It’s important to understand what AHPs are, and the potential impact this expansion could have on our current health insurance market. 

AHPs exist today, but small employers are treated as such, which means they obtain health insurance premiums that are regulated by their state and based on their employer size.
Under this Executive Order, the definition of employer would change, so small employers and self-employed individuals could band together and be treated as a large group, and in theory be offered more health insurance plan options, including across state lines. These health insurance plans would primarily be regulated by the federal government as self-funded plans are, removing most state regulation. 
Proponents argue that premiums would be lower because the risks and administrative costs would be spread across a larger pool of people, and insurance companies would compete aggressively for the business. Employers would welcome having someone else to handle the administration, which trade groups may do for them. If allowed, AHPs could also lower costs by refusing to accept sicker or older groups.
On the other hand, the expansion of AHPs could potentially degrade future health insurance plans. By allowing AHPs to be regulated as large group health plans, the standard or essential health benefits set by the ACA and present currently for small employers and individuals could be removed. This means plans could emerge that do not cover prescription drugs, or perhaps without mental health benefits. While these plans would certainly be cheaper, they could lead to the creation of two parallel insurance markets.

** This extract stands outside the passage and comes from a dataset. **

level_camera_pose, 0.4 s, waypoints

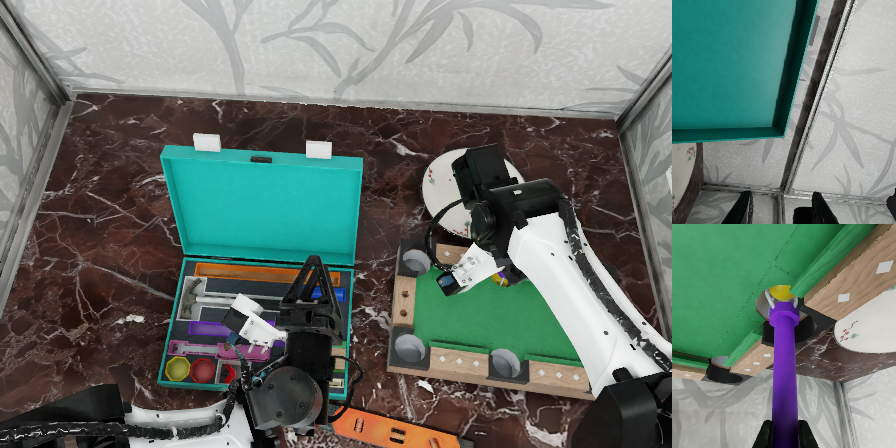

Some experts, including the American Academy of Actuaries, are concerned that AHPs would segment the existing population pool, causing an unlevel playing field and thus destabilizing the remaining group and individual markets. While some premiums would decrease, other premiums could increase exponentially, especially if the national or trade associations discriminate on the sicker and older populations. According to Forbes, “In shared risk, there are no ways to lower costs for some people without significantly raising the costs dramatically for others.”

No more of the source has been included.